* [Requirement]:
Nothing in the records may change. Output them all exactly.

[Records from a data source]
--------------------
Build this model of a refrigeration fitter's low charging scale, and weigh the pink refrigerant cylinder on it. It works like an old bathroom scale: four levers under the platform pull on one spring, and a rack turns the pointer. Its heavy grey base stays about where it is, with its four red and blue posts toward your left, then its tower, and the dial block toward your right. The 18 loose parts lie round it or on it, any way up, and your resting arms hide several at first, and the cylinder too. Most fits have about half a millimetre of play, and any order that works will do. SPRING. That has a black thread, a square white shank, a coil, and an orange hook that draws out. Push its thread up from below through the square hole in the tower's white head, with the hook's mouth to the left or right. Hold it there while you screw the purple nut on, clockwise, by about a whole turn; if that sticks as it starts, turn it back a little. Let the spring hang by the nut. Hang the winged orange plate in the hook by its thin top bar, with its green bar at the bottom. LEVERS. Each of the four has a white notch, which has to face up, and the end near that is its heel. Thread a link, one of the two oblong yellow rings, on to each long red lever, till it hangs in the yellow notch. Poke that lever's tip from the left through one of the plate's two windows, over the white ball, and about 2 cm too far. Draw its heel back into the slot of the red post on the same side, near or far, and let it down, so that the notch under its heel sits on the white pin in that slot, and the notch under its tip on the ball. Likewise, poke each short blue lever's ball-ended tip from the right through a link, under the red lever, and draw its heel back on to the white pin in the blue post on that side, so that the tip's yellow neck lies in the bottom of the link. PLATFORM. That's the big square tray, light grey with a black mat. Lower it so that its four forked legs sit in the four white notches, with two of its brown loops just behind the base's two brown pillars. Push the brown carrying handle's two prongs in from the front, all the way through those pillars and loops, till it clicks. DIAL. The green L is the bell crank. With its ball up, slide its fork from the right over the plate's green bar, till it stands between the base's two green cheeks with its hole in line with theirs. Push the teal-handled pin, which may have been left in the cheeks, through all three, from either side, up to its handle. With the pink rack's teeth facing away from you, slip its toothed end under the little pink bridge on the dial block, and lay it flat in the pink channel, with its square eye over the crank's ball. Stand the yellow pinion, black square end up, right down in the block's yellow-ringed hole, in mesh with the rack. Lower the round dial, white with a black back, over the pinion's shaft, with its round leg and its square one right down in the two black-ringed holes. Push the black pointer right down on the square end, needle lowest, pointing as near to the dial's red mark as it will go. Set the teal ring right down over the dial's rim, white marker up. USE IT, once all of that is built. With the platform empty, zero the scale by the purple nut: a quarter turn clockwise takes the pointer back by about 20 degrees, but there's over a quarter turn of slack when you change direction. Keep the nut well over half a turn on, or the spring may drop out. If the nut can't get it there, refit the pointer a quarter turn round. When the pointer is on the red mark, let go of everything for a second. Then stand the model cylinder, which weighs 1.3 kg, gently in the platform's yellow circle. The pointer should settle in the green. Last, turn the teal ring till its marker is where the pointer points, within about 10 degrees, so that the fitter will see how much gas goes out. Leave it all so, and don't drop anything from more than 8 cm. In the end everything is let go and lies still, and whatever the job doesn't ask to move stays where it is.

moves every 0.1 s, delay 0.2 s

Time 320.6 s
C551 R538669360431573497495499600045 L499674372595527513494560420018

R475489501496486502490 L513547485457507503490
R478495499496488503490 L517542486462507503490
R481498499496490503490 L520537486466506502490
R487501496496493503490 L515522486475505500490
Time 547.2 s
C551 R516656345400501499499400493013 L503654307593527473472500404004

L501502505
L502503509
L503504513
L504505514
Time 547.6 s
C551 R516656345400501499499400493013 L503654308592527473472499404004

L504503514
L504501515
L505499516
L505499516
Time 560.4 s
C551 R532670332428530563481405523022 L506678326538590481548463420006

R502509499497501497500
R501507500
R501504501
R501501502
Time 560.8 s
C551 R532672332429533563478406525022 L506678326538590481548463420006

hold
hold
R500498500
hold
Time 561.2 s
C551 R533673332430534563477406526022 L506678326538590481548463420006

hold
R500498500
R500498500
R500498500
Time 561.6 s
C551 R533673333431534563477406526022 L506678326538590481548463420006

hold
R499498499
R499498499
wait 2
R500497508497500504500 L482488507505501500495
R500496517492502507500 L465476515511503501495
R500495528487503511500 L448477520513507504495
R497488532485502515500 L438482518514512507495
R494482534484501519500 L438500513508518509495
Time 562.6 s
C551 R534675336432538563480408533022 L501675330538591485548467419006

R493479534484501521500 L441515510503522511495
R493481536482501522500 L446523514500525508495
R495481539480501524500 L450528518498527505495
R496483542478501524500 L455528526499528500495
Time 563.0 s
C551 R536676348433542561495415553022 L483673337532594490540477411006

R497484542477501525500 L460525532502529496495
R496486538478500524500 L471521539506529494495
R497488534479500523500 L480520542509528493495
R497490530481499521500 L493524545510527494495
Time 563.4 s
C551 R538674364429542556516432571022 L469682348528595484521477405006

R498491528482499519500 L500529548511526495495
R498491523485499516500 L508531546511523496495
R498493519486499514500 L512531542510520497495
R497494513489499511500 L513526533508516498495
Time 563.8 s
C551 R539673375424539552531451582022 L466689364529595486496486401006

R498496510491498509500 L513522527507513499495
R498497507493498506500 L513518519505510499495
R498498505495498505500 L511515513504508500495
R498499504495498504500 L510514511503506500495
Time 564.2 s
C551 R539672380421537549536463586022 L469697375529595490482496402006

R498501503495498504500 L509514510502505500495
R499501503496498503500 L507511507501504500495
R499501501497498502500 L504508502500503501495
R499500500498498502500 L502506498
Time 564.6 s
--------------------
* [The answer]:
Build this model of a refrigeration fitter's low charging scale, and weigh the pink refrigerant cylinder on it. It works like an old bathroom scale: four levers under the platform pull on one spring, and a rack turns the pointer. Its heavy grey base stays about where it is, with its four red and blue posts toward your left, then its tower, and the dial block toward your right. The 18 loose parts lie round it or on it, any way up, and your resting arms hide several at first, and the cylinder too. Most fits have about half a millimetre of play, and any order that works will do. SPRING. That has a black thread, a square white shank, a coil, and an orange hook that draws out. Push its thread up from below through the square hole in the tower's white head, with the hook's mouth to the left or right. Hold it there while you screw the purple nut on, clockwise, by about a whole turn; if that sticks as it starts, turn it back a little. Let the spring hang by the nut. Hang the winged orange plate in the hook by its thin top bar, with its green bar at the bottom. LEVERS. Each of the four has a white notch, which has to face up, and the end near that is its heel. Thread a link, one of the two oblong yellow rings, on to each long red lever, till it hangs in the yellow notch. Poke that lever's tip from the left through one of the plate's two windows, over the white ball, and about 2 cm too far. Draw its heel back into the slot of the red post on the same side, near or far, and let it down, so that the notch under its heel sits on the white pin in that slot, and the notch under its tip on the ball. Likewise, poke each short blue lever's ball-ended tip from the right through a link, under the red lever, and draw its heel back on to the white pin in the blue post on that side, so that the tip's yellow neck lies in the bottom of the link. PLATFORM. That's the big square tray, light grey with a black mat. Lower it so that its four forked legs sit in the four white notches, with two of its brown loops just behind the base's two brown pillars. Push the brown carrying handle's two prongs in from the front, all the way through those pillars and loops, till it clicks. DIAL. The green L is the bell crank. With its ball up, slide its fork from the right over the plate's green bar, till it stands between the base's two green cheeks with its hole in line with theirs. Push the teal-handled pin, which may have been left in the cheeks, through all three, from either side, up to its handle. With the pink rack's teeth facing away from you, slip its toothed end under the little pink bridge on the dial block, and lay it flat in the pink channel, with its square eye over the crank's ball. Stand the yellow pinion, black square end up, right down in the block's yellow-ringed hole, in mesh with the rack. Lower the round dial, white with a black back, over the pinion's shaft, with its round leg and its square one right down in the two black-ringed holes. Push the black pointer right down on the square end, needle lowest, pointing as near to the dial's red mark as it will go. Set the teal ring right down over the dial's rim, white marker up. USE IT, once all of that is built. With the platform empty, zero the scale by the purple nut: a quarter turn clockwise takes the pointer back by about 20 degrees, but there's over a quarter turn of slack when you change direction. Keep the nut well over half a turn on, or the spring may drop out. If the nut can't get it there, refit the pointer a quarter turn round. When the pointer is on the red mark, let go of everything for a second. Then stand the model cylinder, which weighs 1.3 kg, gently in the platform's yellow circle. The pointer should settle in the green. Last, turn the teal ring till its marker is where the pointer points, within about 10 degrees, so that the fitter will see how much gas goes out. Leave it all so, and don't drop anything from more than 8 cm. In the end everything is let go and lies still, and whatever the job doesn't ask to move stays where it is.

moves every 0.1 s, delay 0.2 s

Time 320.6 s
C551 R538669360431573497495499600045 L499674372595527513494560420018

R475489501496486502490 L513547485457507503490
R478495499496488503490 L517542486462507503490
R481498499496490503490 L520537486466506502490
R487501496496493503490 L515522486475505500490
Time 547.2 s
C551 R516656345400501499499400493013 L503654307593527473472500404004

L501502505
L502503509
L503504513
L504505514
Time 547.6 s
C551 R516656345400501499499400493013 L503654308592527473472499404004

L504503514
L504501515
L505499516
L505499516
Time 560.4 s
C551 R532670332428530563481405523022 L506678326538590481548463420006

R502509499497501497500
R501507500
R501504501
R501501502
Time 560.8 s
C551 R532672332429533563478406525022 L506678326538590481548463420006

hold
hold
R500498500
hold
Time 561.2 s
C551 R533673332430534563477406526022 L506678326538590481548463420006

hold
R500498500
R500498500
R500498500
Time 561.6 s
C551 R533673333431534563477406526022 L506678326538590481548463420006

hold
R499498499
R499498499
wait 2
R500497508497500504500 L482488507505501500495
R500496517492502507500 L465476515511503501495
R500495528487503511500 L448477520513507504495
R497488532485502515500 L438482518514512507495
R494482534484501519500 L438500513508518509495
Time 562.6 s
C551 R534675336432538563480408533022 L501675330538591485548467419006

R493479534484501521500 L441515510503522511495
R493481536482501522500 L446523514500525508495
R495481539480501524500 L450528518498527505495
R496483542478501524500 L455528526499528500495
Time 563.0 s
C551 R536676348433542561495415553022 L483673337532594490540477411006

R497484542477501525500 L460525532502529496495
R496486538478500524500 L471521539506529494495
R497488534479500523500 L480520542509528493495
R497490530481499521500 L493524545510527494495
Time 563.4 s
C551 R538674364429542556516432571022 L469682348528595484521477405006

R498491528482499519500 L500529548511526495495
R498491523485499516500 L508531546511523496495
R498493519486499514500 L512531542510520497495
R497494513489499511500 L513526533508516498495
Time 563.8 s
C551 R539673375424539552531451582022 L466689364529595486496486401006

R498496510491498509500 L513522527507513499495
R498497507493498506500 L513518519505510499495
R498498505495498505500 L511515513504508500495
R498499504495498504500 L510514511503506500495
Time 564.2 s
C551 R539672380421537549536463586022 L469697375529595490482496402006

R498501503495498504500 L509514510502505500495
R499501503496498503500 L507511507501504500495
R499501501497498502500 L504508502500503501495
R499500500498498502500 L502506498
Time 564.6 s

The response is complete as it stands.